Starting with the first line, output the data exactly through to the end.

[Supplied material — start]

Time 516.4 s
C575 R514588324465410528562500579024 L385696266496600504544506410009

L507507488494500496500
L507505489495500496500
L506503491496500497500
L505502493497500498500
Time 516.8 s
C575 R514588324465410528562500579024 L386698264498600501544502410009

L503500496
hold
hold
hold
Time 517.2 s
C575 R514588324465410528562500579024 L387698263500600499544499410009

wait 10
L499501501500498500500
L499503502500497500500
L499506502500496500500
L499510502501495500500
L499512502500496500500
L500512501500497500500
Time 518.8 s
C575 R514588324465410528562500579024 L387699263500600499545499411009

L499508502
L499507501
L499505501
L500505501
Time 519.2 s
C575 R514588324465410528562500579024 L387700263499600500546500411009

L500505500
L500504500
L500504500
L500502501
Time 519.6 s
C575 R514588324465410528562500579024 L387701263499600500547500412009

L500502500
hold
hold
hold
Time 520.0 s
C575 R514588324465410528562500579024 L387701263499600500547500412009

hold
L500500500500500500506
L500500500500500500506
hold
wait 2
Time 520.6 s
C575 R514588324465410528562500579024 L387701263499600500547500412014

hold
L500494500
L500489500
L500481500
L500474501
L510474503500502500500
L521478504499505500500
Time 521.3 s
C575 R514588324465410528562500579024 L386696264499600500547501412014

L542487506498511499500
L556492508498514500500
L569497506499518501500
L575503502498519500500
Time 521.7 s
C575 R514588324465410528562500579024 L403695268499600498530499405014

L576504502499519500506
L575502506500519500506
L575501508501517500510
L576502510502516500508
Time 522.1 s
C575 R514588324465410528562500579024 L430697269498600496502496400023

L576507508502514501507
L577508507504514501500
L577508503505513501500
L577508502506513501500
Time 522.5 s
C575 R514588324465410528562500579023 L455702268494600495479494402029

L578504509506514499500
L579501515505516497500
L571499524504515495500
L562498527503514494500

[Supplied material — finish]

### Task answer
Time 516.4 s
C575 R514588324465410528562500579024 L385696266496600504544506410009

L507507488494500496500
L507505489495500496500
L506503491496500497500
L505502493497500498500
Time 516.8 s
C575 R514588324465410528562500579024 L386698264498600501544502410009

L503500496
hold
hold
hold
Time 517.2 s
C575 R514588324465410528562500579024 L387698263500600499544499410009

wait 10
L499501501500498500500
L499503502500497500500
L499506502500496500500
L499510502501495500500
L499512502500496500500
L500512501500497500500
Time 518.8 s
C575 R514588324465410528562500579024 L387699263500600499545499411009

L499508502
L499507501
L499505501
L500505501
Time 519.2 s
C575 R514588324465410528562500579024 L387700263499600500546500411009

L500505500
L500504500
L500504500
L500502501
Time 519.6 s
C575 R514588324465410528562500579024 L387701263499600500547500412009

L500502500
hold
hold
hold
Time 520.0 s
C575 R514588324465410528562500579024 L387701263499600500547500412009

hold
L500500500500500500506
L500500500500500500506
hold
wait 2
Time 520.6 s
C575 R514588324465410528562500579024 L387701263499600500547500412014

hold
L500494500
L500489500
L500481500
L500474501
L510474503500502500500
L521478504499505500500
Time 521.3 s
C575 R514588324465410528562500579024 L386696264499600500547501412014

L542487506498511499500
L556492508498514500500
L569497506499518501500
L575503502498519500500
Time 521.7 s
C575 R514588324465410528562500579024 L403695268499600498530499405014

L576504502499519500506
L575502506500519500506
L575501508501517500510
L576502510502516500508
Time 522.1 s
C575 R514588324465410528562500579024 L430697269498600496502496400023

L576507508502514501507
L577508507504514501500
L577508503505513501500
L577508502506513501500
Time 522.5 s
C575 R514588324465410528562500579023 L455702268494600495479494402029

L578504509506514499500
L579501515505516497500
L571499524504515495500
L562498527503514494500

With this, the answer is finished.